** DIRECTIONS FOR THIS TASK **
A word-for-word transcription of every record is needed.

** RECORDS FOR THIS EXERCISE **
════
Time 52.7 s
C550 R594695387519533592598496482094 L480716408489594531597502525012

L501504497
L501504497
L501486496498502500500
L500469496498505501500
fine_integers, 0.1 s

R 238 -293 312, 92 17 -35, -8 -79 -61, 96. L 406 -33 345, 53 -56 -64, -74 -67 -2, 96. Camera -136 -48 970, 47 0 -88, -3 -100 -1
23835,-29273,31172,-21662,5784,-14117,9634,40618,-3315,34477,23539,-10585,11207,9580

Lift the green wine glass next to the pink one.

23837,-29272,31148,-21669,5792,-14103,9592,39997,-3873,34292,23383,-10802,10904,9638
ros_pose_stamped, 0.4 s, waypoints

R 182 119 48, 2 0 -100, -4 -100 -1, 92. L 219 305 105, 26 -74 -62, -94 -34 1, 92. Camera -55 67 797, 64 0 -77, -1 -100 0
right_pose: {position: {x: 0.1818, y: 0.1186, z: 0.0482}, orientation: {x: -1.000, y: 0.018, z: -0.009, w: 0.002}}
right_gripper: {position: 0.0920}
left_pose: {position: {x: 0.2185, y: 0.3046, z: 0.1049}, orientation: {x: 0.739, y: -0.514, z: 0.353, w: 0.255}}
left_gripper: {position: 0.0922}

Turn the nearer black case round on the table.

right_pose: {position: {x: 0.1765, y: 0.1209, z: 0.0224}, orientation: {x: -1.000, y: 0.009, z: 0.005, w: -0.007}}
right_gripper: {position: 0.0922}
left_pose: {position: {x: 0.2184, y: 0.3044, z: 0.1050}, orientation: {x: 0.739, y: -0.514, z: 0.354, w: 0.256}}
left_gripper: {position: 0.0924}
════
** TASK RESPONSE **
Time 52.7 s
C550 R594695387519533592598496482094 L480716408489594531597502525012

L501504497
L501504497
L501486496498502500500
L500469496498505501500
fine_integers, 0.1 s

R 238 -293 312, 92 17 -35, -8 -79 -61, 96. L 406 -33 345, 53 -56 -64, -74 -67 -2, 96. Camera -136 -48 970, 47 0 -88, -3 -100 -1
23835,-29273,31172,-21662,5784,-14117,9634,40618,-3315,34477,23539,-10585,11207,9580

Lift the green wine glass next to the pink one.

23837,-29272,31148,-21669,5792,-14103,9592,39997,-3873,34292,23383,-10802,10904,9638
ros_pose_stamped, 0.4 s, waypoints

R 182 119 48, 2 0 -100, -4 -100 -1, 92. L 219 305 105, 26 -74 -62, -94 -34 1, 92. Camera -55 67 797, 64 0 -77, -1 -100 0
right_pose: {position: {x: 0.1818, y: 0.1186, z: 0.0482}, orientation: {x: -1.000, y: 0.018, z: -0.009, w: 0.002}}
right_gripper: {position: 0.0920}
left_pose: {position: {x: 0.2185, y: 0.3046, z: 0.1049}, orientation: {x: 0.739, y: -0.514, z: 0.353, w: 0.255}}
left_gripper: {position: 0.0922}

Turn the nearer black case round on the table.

right_pose: {position: {x: 0.1765, y: 0.1209, z: 0.0224}, orientation: {x: -1.000, y: 0.009, z: 0.005, w: -0.007}}
right_gripper: {position: 0.0922}
left_pose: {position: {x: 0.2184, y: 0.3044, z: 0.1050}, orientation: {x: 0.739, y: -0.514, z: 0.354, w: 0.256}}
left_gripper: {position: 0.0924}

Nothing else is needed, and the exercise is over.